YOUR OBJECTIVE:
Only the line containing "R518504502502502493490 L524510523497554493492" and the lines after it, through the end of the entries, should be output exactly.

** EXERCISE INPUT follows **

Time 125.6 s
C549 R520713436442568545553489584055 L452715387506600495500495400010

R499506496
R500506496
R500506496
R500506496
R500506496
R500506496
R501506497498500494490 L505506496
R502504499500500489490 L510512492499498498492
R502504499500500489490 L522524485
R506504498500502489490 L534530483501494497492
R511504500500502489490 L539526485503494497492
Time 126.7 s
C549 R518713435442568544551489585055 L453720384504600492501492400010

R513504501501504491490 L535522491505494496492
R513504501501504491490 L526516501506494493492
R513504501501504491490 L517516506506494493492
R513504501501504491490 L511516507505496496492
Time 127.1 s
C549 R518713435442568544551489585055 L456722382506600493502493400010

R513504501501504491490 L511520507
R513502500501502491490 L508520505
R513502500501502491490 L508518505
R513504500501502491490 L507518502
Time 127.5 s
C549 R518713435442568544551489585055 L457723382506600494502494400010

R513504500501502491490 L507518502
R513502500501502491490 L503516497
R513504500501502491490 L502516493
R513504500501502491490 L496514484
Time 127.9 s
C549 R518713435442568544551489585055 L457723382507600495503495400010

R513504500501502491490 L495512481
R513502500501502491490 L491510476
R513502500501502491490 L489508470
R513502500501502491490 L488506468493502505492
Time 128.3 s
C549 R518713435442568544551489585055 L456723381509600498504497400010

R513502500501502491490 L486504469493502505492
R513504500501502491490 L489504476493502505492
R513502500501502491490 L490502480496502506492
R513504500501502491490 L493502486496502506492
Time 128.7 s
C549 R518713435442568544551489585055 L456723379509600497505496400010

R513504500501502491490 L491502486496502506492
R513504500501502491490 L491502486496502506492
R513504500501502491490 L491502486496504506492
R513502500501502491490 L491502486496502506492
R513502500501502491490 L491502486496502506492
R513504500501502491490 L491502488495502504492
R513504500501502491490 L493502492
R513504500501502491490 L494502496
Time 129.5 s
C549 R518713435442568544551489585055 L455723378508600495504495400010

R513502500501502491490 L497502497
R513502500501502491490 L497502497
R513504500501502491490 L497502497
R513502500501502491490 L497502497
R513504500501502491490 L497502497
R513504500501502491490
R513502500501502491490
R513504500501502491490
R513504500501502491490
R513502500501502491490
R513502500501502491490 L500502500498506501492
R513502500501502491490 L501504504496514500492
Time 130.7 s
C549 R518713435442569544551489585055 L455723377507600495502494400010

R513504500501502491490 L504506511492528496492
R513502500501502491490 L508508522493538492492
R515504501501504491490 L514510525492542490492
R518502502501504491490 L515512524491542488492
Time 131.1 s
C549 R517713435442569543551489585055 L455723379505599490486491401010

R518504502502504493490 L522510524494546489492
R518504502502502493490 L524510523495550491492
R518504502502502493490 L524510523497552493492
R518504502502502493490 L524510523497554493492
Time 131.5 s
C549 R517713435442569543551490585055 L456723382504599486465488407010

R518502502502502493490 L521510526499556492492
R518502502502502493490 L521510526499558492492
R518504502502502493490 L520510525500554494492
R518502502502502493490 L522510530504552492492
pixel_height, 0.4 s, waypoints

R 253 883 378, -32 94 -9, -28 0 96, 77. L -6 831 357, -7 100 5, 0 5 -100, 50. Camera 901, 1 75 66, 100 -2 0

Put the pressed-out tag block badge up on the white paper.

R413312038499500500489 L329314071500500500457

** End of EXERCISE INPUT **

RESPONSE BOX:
R518504502502502493490 L524510523497554493492
Time 131.5 s
C549 R517713435442569543551490585055 L456723382504599486465488407010

R518502502502502493490 L521510526499556492492
R518502502502502493490 L521510526499558492492
R518504502502502493490 L520510525500554494492
R518502502502502493490 L522510530504552492492
pixel_height, 0.4 s, waypoints

R 253 883 378, -32 94 -9, -28 0 96, 77. L -6 831 357, -7 100 5, 0 5 -100, 50. Camera 901, 1 75 66, 100 -2 0

Put the pressed-out tag block badge up on the white paper.

R413312038499500500489 L329314071500500500457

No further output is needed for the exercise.